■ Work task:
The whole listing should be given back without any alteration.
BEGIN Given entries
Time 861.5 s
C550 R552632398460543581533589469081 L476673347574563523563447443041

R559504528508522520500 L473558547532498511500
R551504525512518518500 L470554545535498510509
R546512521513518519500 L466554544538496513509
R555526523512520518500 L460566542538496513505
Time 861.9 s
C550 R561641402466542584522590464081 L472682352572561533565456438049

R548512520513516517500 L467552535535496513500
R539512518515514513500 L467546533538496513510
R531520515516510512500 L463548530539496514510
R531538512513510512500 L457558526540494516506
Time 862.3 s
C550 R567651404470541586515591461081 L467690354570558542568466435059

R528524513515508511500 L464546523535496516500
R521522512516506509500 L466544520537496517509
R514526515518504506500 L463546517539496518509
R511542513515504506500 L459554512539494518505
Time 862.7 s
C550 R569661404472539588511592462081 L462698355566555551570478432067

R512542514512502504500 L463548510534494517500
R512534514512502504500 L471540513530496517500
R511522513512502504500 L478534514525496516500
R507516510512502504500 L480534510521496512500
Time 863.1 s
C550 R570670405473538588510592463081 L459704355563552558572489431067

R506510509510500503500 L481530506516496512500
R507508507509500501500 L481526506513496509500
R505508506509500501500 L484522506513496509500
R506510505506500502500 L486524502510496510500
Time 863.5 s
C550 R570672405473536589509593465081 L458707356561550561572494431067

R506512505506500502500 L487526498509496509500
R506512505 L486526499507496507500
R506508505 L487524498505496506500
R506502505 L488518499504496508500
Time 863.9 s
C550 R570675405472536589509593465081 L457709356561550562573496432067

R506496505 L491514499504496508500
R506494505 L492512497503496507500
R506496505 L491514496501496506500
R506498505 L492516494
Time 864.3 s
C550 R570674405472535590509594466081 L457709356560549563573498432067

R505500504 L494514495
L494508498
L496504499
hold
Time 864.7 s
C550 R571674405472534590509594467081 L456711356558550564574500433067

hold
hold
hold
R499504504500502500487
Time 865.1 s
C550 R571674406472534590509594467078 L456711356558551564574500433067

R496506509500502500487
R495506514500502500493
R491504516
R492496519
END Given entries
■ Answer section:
Time 861.5 s
C550 R552632398460543581533589469081 L476673347574563523563447443041

R559504528508522520500 L473558547532498511500
R551504525512518518500 L470554545535498510509
R546512521513518519500 L466554544538496513509
R555526523512520518500 L460566542538496513505
Time 861.9 s
C550 R561641402466542584522590464081 L472682352572561533565456438049

R548512520513516517500 L467552535535496513500
R539512518515514513500 L467546533538496513510
R531520515516510512500 L463548530539496514510
R531538512513510512500 L457558526540494516506
Time 862.3 s
C550 R567651404470541586515591461081 L467690354570558542568466435059

R528524513515508511500 L464546523535496516500
R521522512516506509500 L466544520537496517509
R514526515518504506500 L463546517539496518509
R511542513515504506500 L459554512539494518505
Time 862.7 s
C550 R569661404472539588511592462081 L462698355566555551570478432067

R512542514512502504500 L463548510534494517500
R512534514512502504500 L471540513530496517500
R511522513512502504500 L478534514525496516500
R507516510512502504500 L480534510521496512500
Time 863.1 s
C550 R570670405473538588510592463081 L459704355563552558572489431067

R506510509510500503500 L481530506516496512500
R507508507509500501500 L481526506513496509500
R505508506509500501500 L484522506513496509500
R506510505506500502500 L486524502510496510500
Time 863.5 s
C550 R570672405473536589509593465081 L458707356561550561572494431067

R506512505506500502500 L487526498509496509500
R506512505 L486526499507496507500
R506508505 L487524498505496506500
R506502505 L488518499504496508500
Time 863.9 s
C550 R570675405472536589509593465081 L457709356561550562573496432067

R506496505 L491514499504496508500
R506494505 L492512497503496507500
R506496505 L491514496501496506500
R506498505 L492516494
Time 864.3 s
C550 R570674405472535590509594466081 L457709356560549563573498432067

R505500504 L494514495
L494508498
L496504499
hold
Time 864.7 s
C550 R571674405472534590509594467081 L456711356558550564574500433067

hold
hold
hold
R499504504500502500487
Time 865.1 s
C550 R571674406472534590509594467078 L456711356558551564574500433067

R496506509500502500487
R495506514500502500493
R491504516
R492496519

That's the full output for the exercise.